Are there possibly other factors on the pages that may influence how spiderable they are? Maybe.

Session IDs can also cause potential problems with indexing.
Offline Go to the top of the page

Moderator

Group Icon
Group: Moderators
Joined: 20-August 03
Posts: 1,248
From: New York
post Apr 4 2005, 07:38 AM
Your not the only one, there are now many sites that only have two pages indexed. I don't know more at the moment, but I feel it has to do with a duplicate content issue. But the sites are clearly not dups, so its on the Yahoo! side I believe.
Offline Go to the top of the page

Untested

Group: Members
Joined: 3-April 05
Posts: 8
post Apr 4 2005, 05:00 PM
Hi Guys,

I'm getting the exact same results as before the Yahoo! update. I can also rule out the rewritten/deep directory structure and lack of unique page titles. So, I'm still scratching my head and hoping that the problem is on the Yahoo! side cry.gif

BTW, bragadocchio, when I do that exact query on Google (site:www.dealsonhotels.com), I'm getting 4,460. Are you inputing in Google the same way?

Thanks.
Offline Go to the top of the page

Moderator

Group Icon
Group: Moderators
Joined: 6-March 03
Posts: 7,962
From: Langley, British Columbia, Canada
post Apr 4 2005, 05:57 PM
Welcome to the Forums, Emory. wavey.gif

Welcome also to the enigmas of search engines. The usual instruction to we men is "read the instructions" when we're having problems with some gadget or device. [I believe this is a sex-linked phenomenon, since it's never suggested that women don't read instructions or refuse to ask for directions.]
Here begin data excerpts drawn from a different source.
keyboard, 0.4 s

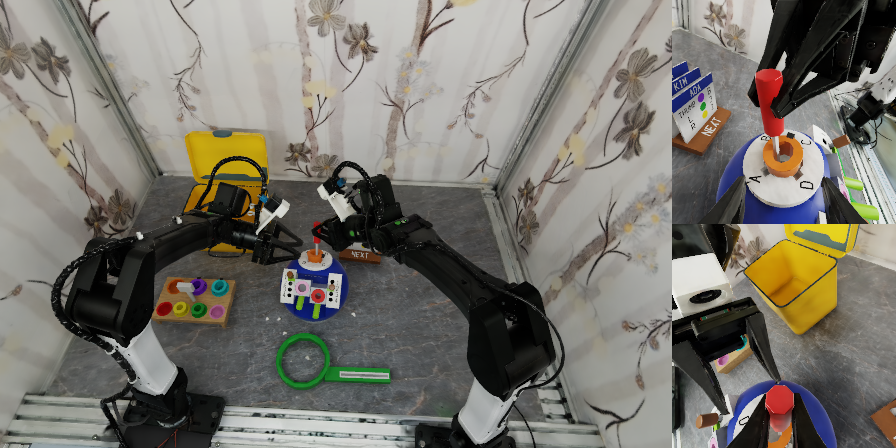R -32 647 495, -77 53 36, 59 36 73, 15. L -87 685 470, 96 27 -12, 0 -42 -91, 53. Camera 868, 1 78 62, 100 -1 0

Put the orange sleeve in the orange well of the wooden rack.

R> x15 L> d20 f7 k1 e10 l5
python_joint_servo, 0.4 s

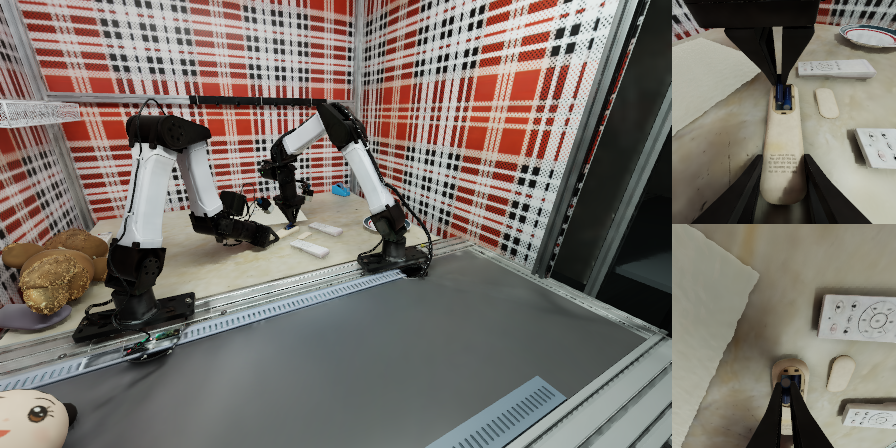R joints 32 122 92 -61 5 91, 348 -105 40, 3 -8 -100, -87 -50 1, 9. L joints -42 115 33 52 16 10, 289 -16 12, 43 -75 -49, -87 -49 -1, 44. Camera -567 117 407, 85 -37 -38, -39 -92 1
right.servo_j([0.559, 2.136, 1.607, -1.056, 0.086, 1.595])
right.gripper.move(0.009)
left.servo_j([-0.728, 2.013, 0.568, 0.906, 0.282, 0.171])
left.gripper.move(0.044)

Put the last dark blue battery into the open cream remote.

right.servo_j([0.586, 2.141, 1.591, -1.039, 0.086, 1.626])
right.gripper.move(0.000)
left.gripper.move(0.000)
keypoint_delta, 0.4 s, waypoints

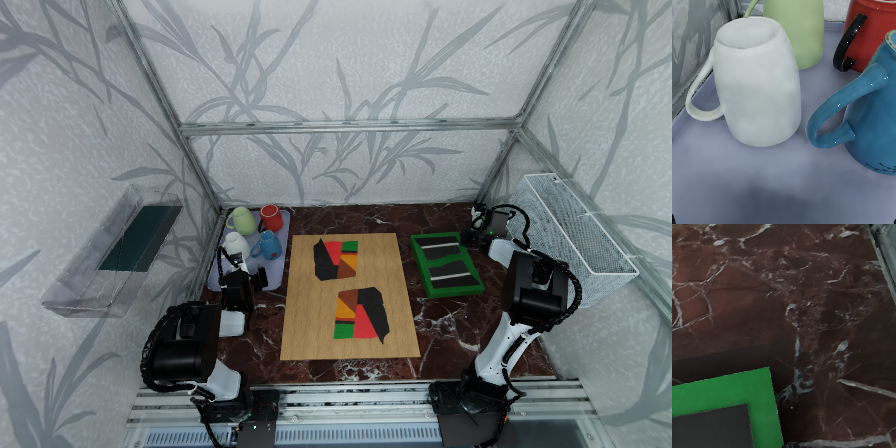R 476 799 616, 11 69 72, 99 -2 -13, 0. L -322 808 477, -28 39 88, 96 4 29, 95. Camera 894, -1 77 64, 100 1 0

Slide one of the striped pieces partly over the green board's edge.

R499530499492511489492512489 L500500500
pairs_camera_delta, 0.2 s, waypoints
The reason why I raise this is that unfortunately search engines don't come with books of instructions, although they clearly should. We should not need to guess in a thread such as this.

The reason for this minor rant is that Yahoo! seems to have changed the rules without telling anyone. Here are the results for a small experiment I have just done. You will find that a Google search for site:www.dealsonhotels.com and for site:http://www.dealsonhotels.com give you exactly the same results. (Via Google.ca which Google insists on serving me, that's 4,140 web pages.)

It used to be the case for Yahoo! a few months ago, that the two searches would give you very different results. Without the http:// would always give you a finding of 2 web pages. With the http:// would always give you a much larger number of web pages (even larger than Google). Today the two still give you very different results. The latter now gives you a count of zero. I thought Yahoo! was doing better these days, but there you go, my faith is shattered.

Microsoft largely follows the Google way of doing things. The search for site:http://www.dealsonhotels.com gives you 2,104 web pages and the search for site:www.dealsonhotels.com gives you 2,098 web pages. Why the difference? Who knows. :?

Perhaps all this is a fruitful field of research for some budding Ph.D. student?
Offline Go to the top of the page

Moderator Alumni

Group Icon
Group: Hall Of Fame
Joined: 31-August 02
Posts: 15,634
post Apr 4 2005, 07:12 PM
QUOTE
BTW, bragadocchio, when I do that exact query on Google (site:www.dealsonhotels.com), I'm getting 4,460. Are you inputing in Google the same way?


I am getting the same large number of pages that you are (actually, I'm getting 4,490), but I'll explain what I'm seeing.

I have my preferences set in Google to show 100 results on the page. When I scroll down to the bottom of the page in Google, and click on the number "2" to bring me the second hundred, it does. I scroll down again, and click on the number "3," and it presents some of the next three hundred. But not all of them. Instead, it tells me:

QUOTE
In order to show you the most relevant results, we have omitted some entries very similar to the 251 already displayed.
If you like, you can repeat the search with the omitted results included.


That tells me that Google thinks enough of what is included on those pages are similar to each other that they are willing to filter them out.

I'm also not seeing unique page titles for those pages when I look at them. For many of the event pages, I do see a unique heading at the top of the page, but the page title, what appears in the title bar of your browser, is the same from page to page. If those were each different and unique, it might make Google think that those pages might not be as similar as it does.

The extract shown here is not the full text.